We might even go the other way, treating as basic the conditional, and negation, and define disjunction in terms of these. It is also possible that we could try and start with one semantic rule, perhaps the `Sheffer stroke' and attempt to define a large set of connectives in terms of it. Conversely, we could start with a rich language, containing many basic semantic rules, and define certain long formulae using the Sheffer stroke in terms of the many postulated semantic rules.
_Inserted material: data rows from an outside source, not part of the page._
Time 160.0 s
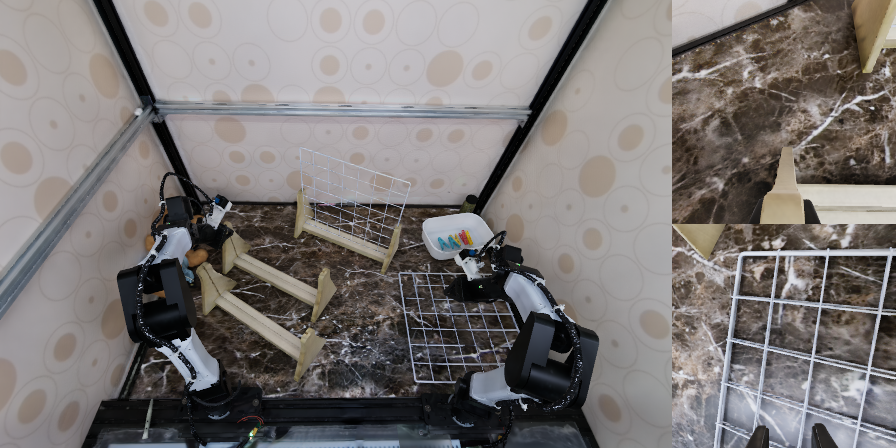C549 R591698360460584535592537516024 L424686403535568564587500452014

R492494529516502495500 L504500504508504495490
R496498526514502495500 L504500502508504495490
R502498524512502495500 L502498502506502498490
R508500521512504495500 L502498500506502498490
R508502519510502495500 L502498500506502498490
In the former kind of case, the non-basic semantic rules are derived. They can be described as abbreviatory conventions. The language could do without them. It would just be more cumbersome without them. In those sorts of languages, it seems that the derived rules are not really in an ultimate sense basic semantic rules of the language. They are not among the postulates. But since it is up to us which semantic rules will be basic, there is no sense in saying that there is in any sort of task independent sense, a privileged set of statements that follow from the basic semantic rules of propositional logic. Relative to task A, semantic rule x can be treated as being a postulate, but relative to another task B, x may be treated as being defined in terms of and being dependent upon other semantic rules that are being used as postulates. T here are many possible purely logical tasks that can be carried out using a formal language. So if `x is analytic' means `x is invariably true by the basic semantic rules of L', means `x's invariable truth is the result only of an application of a postulate of L', then any invariable truth of propositional logic could conceivably be the result merely of an application of some postulate of some L which is family related to propositional logic. It would thereby be an analytic truth by the basic semantic rules of that L.
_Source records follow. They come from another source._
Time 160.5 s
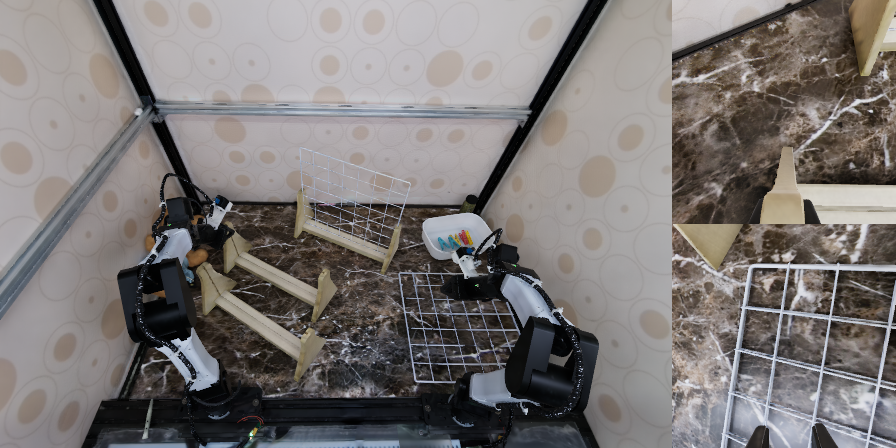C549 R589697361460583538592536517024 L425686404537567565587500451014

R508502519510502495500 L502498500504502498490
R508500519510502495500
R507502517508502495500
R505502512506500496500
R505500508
So it seems that the following is the case: If the analyticity of a formula of some formal language L is to be defined in terms of whether or not it is (1) a statement which is true only because of the fact that it turns out true on every possible assignment of truth values to its propositional constituents, and (2) it uses only the primitive semantic rules of that language to determine if (1) is the case, and (3) what rules are treated as primitives, or postulates is something that is relative to the tasks that the creator of that system has in mind, then (4) it is true that analyticity, so defined is relative to languages. However, this does not seem to show that there are no analytic truths, as Quine seems to maintain.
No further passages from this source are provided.